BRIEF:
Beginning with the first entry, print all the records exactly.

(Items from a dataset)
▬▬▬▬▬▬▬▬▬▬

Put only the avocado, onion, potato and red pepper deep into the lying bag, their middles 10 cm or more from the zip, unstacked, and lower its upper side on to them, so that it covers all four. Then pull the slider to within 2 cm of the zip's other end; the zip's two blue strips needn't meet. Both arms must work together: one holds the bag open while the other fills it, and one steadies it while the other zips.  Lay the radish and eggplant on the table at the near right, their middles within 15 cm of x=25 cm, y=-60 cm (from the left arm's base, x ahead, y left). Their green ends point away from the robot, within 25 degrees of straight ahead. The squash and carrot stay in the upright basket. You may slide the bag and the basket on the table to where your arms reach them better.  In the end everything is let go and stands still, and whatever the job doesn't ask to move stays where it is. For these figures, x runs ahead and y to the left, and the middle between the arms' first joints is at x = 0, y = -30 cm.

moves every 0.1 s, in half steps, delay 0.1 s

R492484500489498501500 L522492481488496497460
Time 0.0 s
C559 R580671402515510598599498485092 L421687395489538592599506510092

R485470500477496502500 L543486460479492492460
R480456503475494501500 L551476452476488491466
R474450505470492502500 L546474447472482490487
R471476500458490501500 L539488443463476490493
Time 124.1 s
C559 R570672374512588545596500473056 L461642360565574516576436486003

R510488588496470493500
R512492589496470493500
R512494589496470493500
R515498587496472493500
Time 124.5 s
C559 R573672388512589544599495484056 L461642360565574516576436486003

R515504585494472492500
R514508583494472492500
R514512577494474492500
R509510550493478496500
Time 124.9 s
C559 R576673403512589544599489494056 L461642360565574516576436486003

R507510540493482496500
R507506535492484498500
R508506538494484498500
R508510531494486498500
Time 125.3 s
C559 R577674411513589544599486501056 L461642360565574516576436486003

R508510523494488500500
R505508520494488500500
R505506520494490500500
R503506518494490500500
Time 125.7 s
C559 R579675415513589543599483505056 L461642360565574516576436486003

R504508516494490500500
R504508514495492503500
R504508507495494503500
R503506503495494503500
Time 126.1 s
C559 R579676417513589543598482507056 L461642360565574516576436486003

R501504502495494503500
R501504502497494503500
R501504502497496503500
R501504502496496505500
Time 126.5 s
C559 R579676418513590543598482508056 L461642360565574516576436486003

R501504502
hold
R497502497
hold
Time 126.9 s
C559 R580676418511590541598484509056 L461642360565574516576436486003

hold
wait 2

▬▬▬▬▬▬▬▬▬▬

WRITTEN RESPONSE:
Put only the avocado, onion, potato and red pepper deep into the lying bag, their middles 10 cm or more from the zip, unstacked, and lower its upper side on to them, so that it covers all four. Then pull the slider to within 2 cm of the zip's other end; the zip's two blue strips needn't meet. Both arms must work together: one holds the bag open while the other fills it, and one steadies it while the other zips.  Lay the radish and eggplant on the table at the near right, their middles within 15 cm of x=25 cm, y=-60 cm (from the left arm's base, x ahead, y left). Their green ends point away from the robot, within 25 degrees of straight ahead. The squash and carrot stay in the upright basket. You may slide the bag and the basket on the table to where your arms reach them better.  In the end everything is let go and stands still, and whatever the job doesn't ask to move stays where it is. For these figures, x runs ahead and y to the left, and the middle between the arms' first joints is at x = 0, y = -30 cm.

moves every 0.1 s, in half steps, delay 0.1 s

R492484500489498501500 L522492481488496497460
Time 0.0 s
C559 R580671402515510598599498485092 L421687395489538592599506510092

R485470500477496502500 L543486460479492492460
R480456503475494501500 L551476452476488491466
R474450505470492502500 L546474447472482490487
R471476500458490501500 L539488443463476490493
Time 124.1 s
C559 R570672374512588545596500473056 L461642360565574516576436486003

R510488588496470493500
R512492589496470493500
R512494589496470493500
R515498587496472493500
Time 124.5 s
C559 R573672388512589544599495484056 L461642360565574516576436486003

R515504585494472492500
R514508583494472492500
R514512577494474492500
R509510550493478496500
Time 124.9 s
C559 R576673403512589544599489494056 L461642360565574516576436486003

R507510540493482496500
R507506535492484498500
R508506538494484498500
R508510531494486498500
Time 125.3 s
C559 R577674411513589544599486501056 L461642360565574516576436486003

R508510523494488500500
R505508520494488500500
R505506520494490500500
R503506518494490500500
Time 125.7 s
C559 R579675415513589543599483505056 L461642360565574516576436486003

R504508516494490500500
R504508514495492503500
R504508507495494503500
R503506503495494503500
Time 126.1 s
C559 R579676417513589543598482507056 L461642360565574516576436486003

R501504502495494503500
R501504502497494503500
R501504502497496503500
R501504502496496505500
Time 126.5 s
C559 R579676418513590543598482508056 L461642360565574516576436486003

R501504502
hold
R497502497
hold
Time 126.9 s
C559 R580676418511590541598484509056 L461642360565574516576436486003

hold
wait 2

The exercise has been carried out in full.